The synthetic division table is:
$$ \begin{array}{c|rrrrr}7&1&-8&7&2&-6\\& & 7& -7& 0& \color{black}{14} \\ \hline &\color{blue}{1}&\color{blue}{-1}&\color{blue}{0}&\color{blue}{2}&\color{orangered}{8} \end{array} $$The remainder when $ x^{4}-8x^{3}+7x^{2}+2x-6 $ is divided by $ x-7 $ is $ \, \color{red}{ 8 } $.

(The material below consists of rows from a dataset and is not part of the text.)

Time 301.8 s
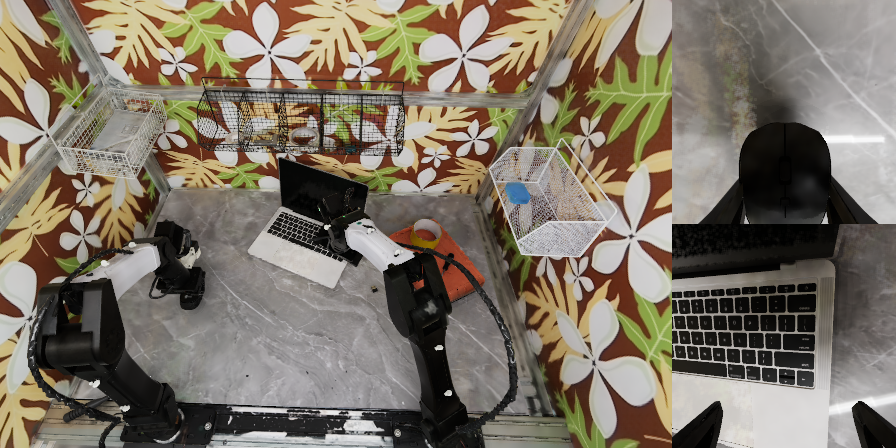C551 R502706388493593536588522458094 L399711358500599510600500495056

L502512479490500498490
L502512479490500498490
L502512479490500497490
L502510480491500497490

We can find remainder using synthetic division method.
Step 1 : Write down the coefficients of the dividend into division table. Put the zero from $ x -7 = 0 $ ( $ x = \color{blue}{ 7 } $ ) at the left.
$$ \begin{array}{c|rrrrr}\color{blue}{7}&1&-8&7&2&-6\\& & & & & \\ \hline &&&&& \end{array} $$Step 1 : Bring down the leading coefficient to the bottom row.
$$ \begin{array}{c|rrrrr}7&\color{orangered}{ 1 }&-8&7&2&-6\\& & & & & \\ \hline &\color{orangered}{1}&&&& \end{array} $$Step 2 : Multiply by the number on the left, and carry the result into the next column: $ \color{blue}{ 7 } \cdot \color{blue}{ 1 } = \color{blue}{ 7 } $.
$$ \begin{array}{c|rrrrr}\color{blue}{7}&1&-8&7&2&-6\\& & \color{blue}{7} & & & \\ \hline &\color{blue}{1}&&&& \end{array} $$Step 3 : Add down last column: $ \color{orangered}{ -8 } + \color{orangered}{ 7 } = \color{orangered}{ -1 } $
$$ \begin{array}{c|rrrrr}7&1&\color{orangered}{ -8 }&7&2&-6\\& & \color{orangered}{7} & & & \\ \hline &1&\color{orangered}{-1}&&& \end{array} $$Step 4 : Multiply by the number on the left, and carry the result into the next column: $ \color{blue}{ 7 } \cdot \color{blue}{ \left( -1 \right) } = \color{blue}{ -7 } $.
$$ \begin{array}{c|rrrrr}\color{blue}{7}&1&-8&7&2&-6\\& & 7& \color{blue}{-7} & & \\ \hline &1&\color{blue}{-1}&&& \end{array} $$Step 5 : Add down last column: $ \color{orangered}{ 7 } + \color{orangered}{ \left( -7 \right) } = \color{orangered}{ 0 } $
$$ \begin{array}{c|rrrrr}7&1&-8&\color{orangered}{ 7 }&2&-6\\& & 7& \color{orangered}{-7} & & \\ \hline &1&-1&\color{orangered}{0}&& \end{array} $$Step 6 : Multiply by the number on the left, and carry the result into the next column: $ \color{blue}{ 7 } \cdot \color{blue}{ 0 } = \color{blue}{ 0 } $.
$$ \begin{array}{c|rrrrr}\color{blue}{7}&1&-8&7&2&-6\\& & 7& -7& \color{blue}{0} & \\ \hline &1&-1&\color{blue}{0}&& \end{array} $$Step 7 : Add down last column: $ \color{orangered}{ 2 } + \color{orangered}{ 0 } = \color{orangered}{ 2 } $
$$ \begin{array}{c|rrrrr}7&1&-8&7&\color{orangered}{ 2 }&-6\\& & 7& -7& \color{orangered}{0} & \\ \hline &1&-1&0&\color{orangered}{2}& \end{array} $$Step 8 : Multiply by the number on the left, and carry the result into the next column: $ \color{blue}{ 7 } \cdot \color{blue}{ 2 } = \color{blue}{ 14 } $.
$$ \begin{array}{c|rrrrr}\color{blue}{7}&1&-8&7&2&-6\\& & 7& -7& 0& \color{blue}{14} \\ \hline &1&-1&0&\color{blue}{2}& \end{array} $$Step 9 : Add down last column: $ \color{orangered}{ -6 } + \color{orangered}{ 14 } = \color{orangered}{ 8 } $
$$ \begin{array}{c|rrrrr}7&1&-8&7&2&\color{orangered}{ -6 }\\& & 7& -7& 0& \color{orangered}{14} \\ \hline &\color{blue}{1}&\color{blue}{-1}&\color{blue}{0}&\color{blue}{2}&\color{orangered}{8} \end{array} $$Remainder is the last entry in the bottom row $ \left(\color{red}{ 8 }\right) $.